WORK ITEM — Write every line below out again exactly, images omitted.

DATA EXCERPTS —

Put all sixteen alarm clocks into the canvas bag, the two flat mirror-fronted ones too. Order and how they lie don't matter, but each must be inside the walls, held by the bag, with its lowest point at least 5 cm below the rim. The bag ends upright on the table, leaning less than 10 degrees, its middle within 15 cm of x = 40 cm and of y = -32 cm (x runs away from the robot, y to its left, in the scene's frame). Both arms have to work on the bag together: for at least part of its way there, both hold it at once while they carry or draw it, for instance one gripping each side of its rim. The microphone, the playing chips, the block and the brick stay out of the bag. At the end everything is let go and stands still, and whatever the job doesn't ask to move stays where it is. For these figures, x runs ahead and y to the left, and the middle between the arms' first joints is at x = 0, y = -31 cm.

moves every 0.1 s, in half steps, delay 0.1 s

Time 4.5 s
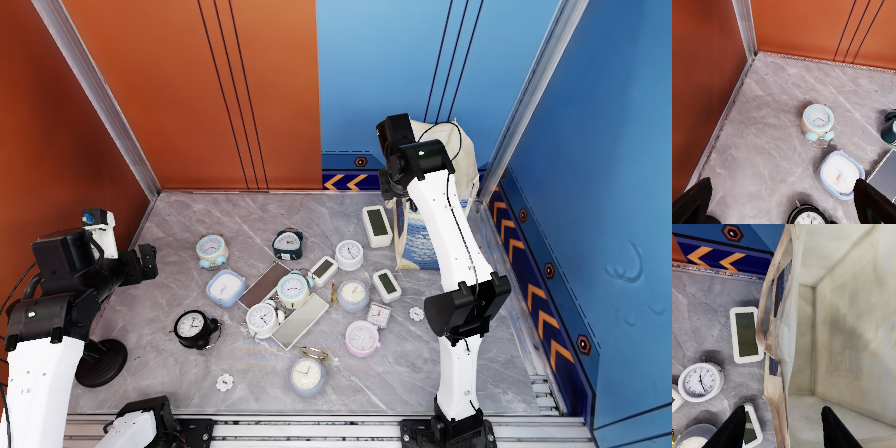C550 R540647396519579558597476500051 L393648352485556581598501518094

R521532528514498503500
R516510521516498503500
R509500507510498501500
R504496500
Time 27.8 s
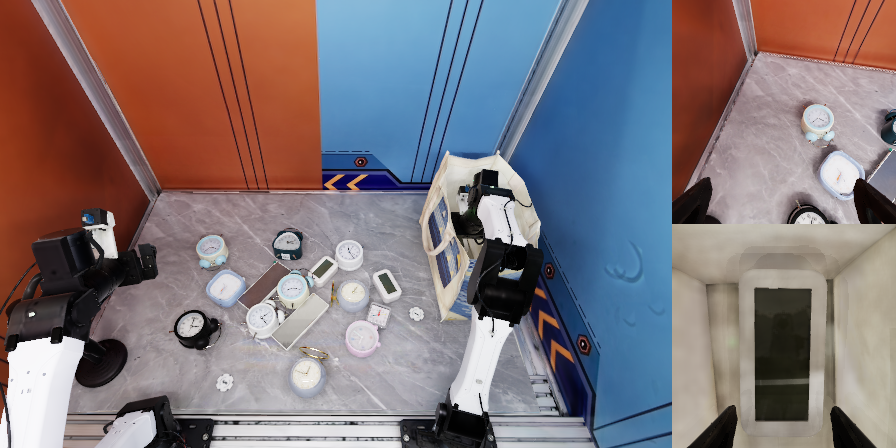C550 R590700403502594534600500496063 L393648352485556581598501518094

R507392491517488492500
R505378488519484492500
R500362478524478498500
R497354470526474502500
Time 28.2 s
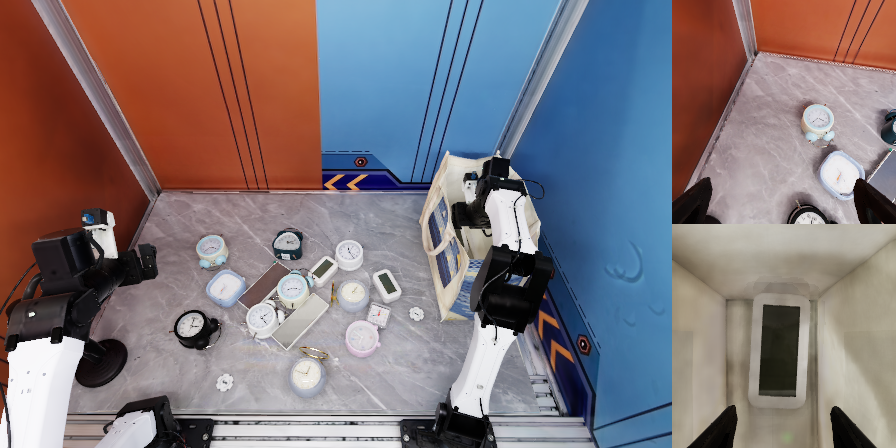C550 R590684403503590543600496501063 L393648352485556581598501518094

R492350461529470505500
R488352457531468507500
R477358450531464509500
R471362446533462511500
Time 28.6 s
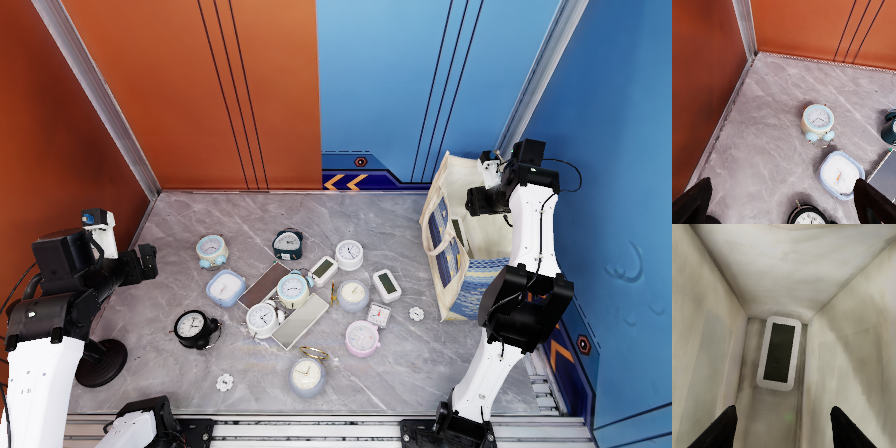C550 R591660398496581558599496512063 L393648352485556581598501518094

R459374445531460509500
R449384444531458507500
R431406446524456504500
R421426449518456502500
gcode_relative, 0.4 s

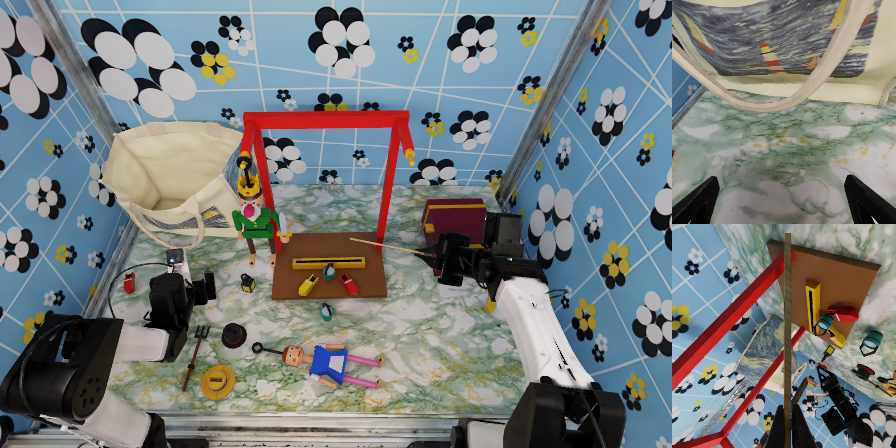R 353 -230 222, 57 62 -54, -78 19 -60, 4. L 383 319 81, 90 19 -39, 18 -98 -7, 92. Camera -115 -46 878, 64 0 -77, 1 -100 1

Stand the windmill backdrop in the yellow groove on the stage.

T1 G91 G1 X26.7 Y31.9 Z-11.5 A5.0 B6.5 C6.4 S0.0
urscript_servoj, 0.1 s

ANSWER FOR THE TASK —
Put all sixteen alarm clocks into the canvas bag, the two flat mirror-fronted ones too. Order and how they lie don't matter, but each must be inside the walls, held by the bag, with its lowest point at least 5 cm below the rim. The bag ends upright on the table, leaning less than 10 degrees, its middle within 15 cm of x = 40 cm and of y = -32 cm (x runs away from the robot, y to its left, in the scene's frame). Both arms have to work on the bag together: for at least part of its way there, both hold it at once while they carry or draw it, for instance one gripping each side of its rim. The microphone, the playing chips, the block and the brick stay out of the bag. At the end everything is let go and stands still, and whatever the job doesn't ask to move stays where it is. For these figures, x runs ahead and y to the left, and the middle between the arms' first joints is at x = 0, y = -31 cm.

moves every 0.1 s, in half steps, delay 0.1 s

Time 4.5 s
C550 R540647396519579558597476500051 L393648352485556581598501518094

R521532528514498503500
R516510521516498503500
R509500507510498501500
R504496500
Time 27.8 s
C550 R590700403502594534600500496063 L393648352485556581598501518094

R507392491517488492500
R505378488519484492500
R500362478524478498500
R497354470526474502500
Time 28.2 s
C550 R590684403503590543600496501063 L393648352485556581598501518094

R492350461529470505500
R488352457531468507500
R477358450531464509500
R471362446533462511500
Time 28.6 s
C550 R591660398496581558599496512063 L393648352485556581598501518094

R459374445531460509500
R449384444531458507500
R431406446524456504500
R421426449518456502500
gcode_relative, 0.4 s

R 353 -230 222, 57 62 -54, -78 19 -60, 4. L 383 319 81, 90 19 -39, 18 -98 -7, 92. Camera -115 -46 878, 64 0 -77, 1 -100 1

Stand the windmill backdrop in the yellow groove on the stage.

T1 G91 G1 X26.7 Y31.9 Z-11.5 A5.0 B6.5 C6.4 S0.0
urscript_servoj, 0.1 s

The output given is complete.